Watch the trailer for "Under the Same Moon"

Under the Same Moon
“I’m gonna find my mom before she forgets about me,” says nine-year-old Carlitos (Adrian Alonso) to his best friend. It’s been four years since his mother left Mexico to find work in Los Angeles, promising to bring him over as soon as she saves up enough money. But after his grandmother becomes unable to care for him (and with a sleazy uncle eager to put him to work doing something we probably don’t want to know about), Carlitos decides it’s time to make the trip by himself. Thus begins Under the Same Moon, a movie I’m willing to bet was pitched as the story of the indomitable spirit of a young boy, though on film it plays as an exercise at treading the line between heartwarming and heartburn. Directed with great earnestness by Patricia Riggen, the movie cuts between Carlitos journey and the efforts of Carlitos’ mother Rosario (Kate del Castillo), who doesn’t know that her boy has hit the road, to break out of what seems like an endless cycle of earning just enough money to pay the rent for her garage apartment.
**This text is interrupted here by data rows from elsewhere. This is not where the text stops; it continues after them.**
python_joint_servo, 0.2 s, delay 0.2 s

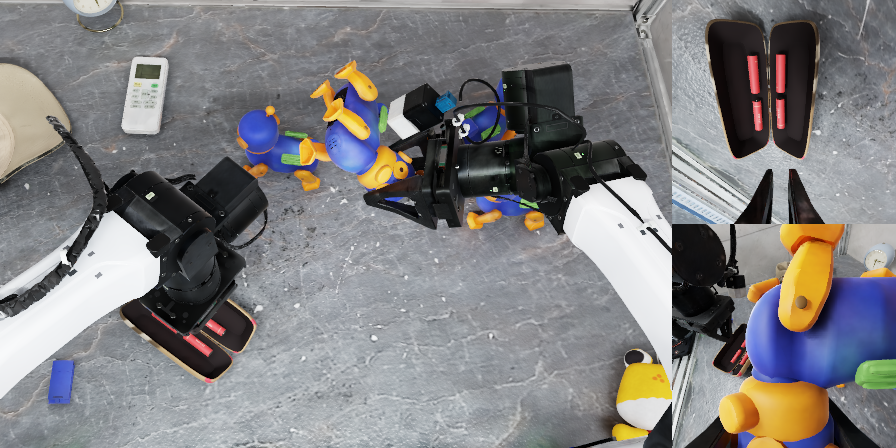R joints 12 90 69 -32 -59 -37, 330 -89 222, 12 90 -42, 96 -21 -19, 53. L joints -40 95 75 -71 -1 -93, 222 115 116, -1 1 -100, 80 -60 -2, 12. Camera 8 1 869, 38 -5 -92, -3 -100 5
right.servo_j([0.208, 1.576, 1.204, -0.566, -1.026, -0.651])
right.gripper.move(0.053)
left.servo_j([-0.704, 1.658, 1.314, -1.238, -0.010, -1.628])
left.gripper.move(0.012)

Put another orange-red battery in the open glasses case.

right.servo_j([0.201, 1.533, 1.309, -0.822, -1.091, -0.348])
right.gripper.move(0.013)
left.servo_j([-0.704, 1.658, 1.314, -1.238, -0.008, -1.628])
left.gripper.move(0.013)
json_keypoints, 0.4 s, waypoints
This is rendered doubly difficult that the Anglos for whom she works are such nasty caricatures that Rigen seems to be hoping for us to his at them. (One of them, nicknamed “Cruella de Ville” by her staff, lives in a house so barren of physical warmth that it looks to have been carved out of ice.) Carlitos, who has to get from Texas to California by Sunday for reasons that are too artificial to recount, runs into his own share of creeps along the way. The actual problems of immigrants are atrocious enough that you have to wonder why the screenplay by Ligiah Villalobos insists on throwing so many cardboard villains (like a junkie who tries to sell Carlitos as a sex slave) into the mix. These stereotypes are balanced by the casting of the distractingly beautiful del Castillo, who looks like the star of a soap opera rather than an overworked maid. Under the Same Moon contains good performances by young Alonso, and by Eugenio Derbez as a gruff migrant worker who becomes Carlitos’ reluctant companion on his journey. But the film is far too willing to substitute heart-tugging melodrama for a more realistic portrait of immigrant life.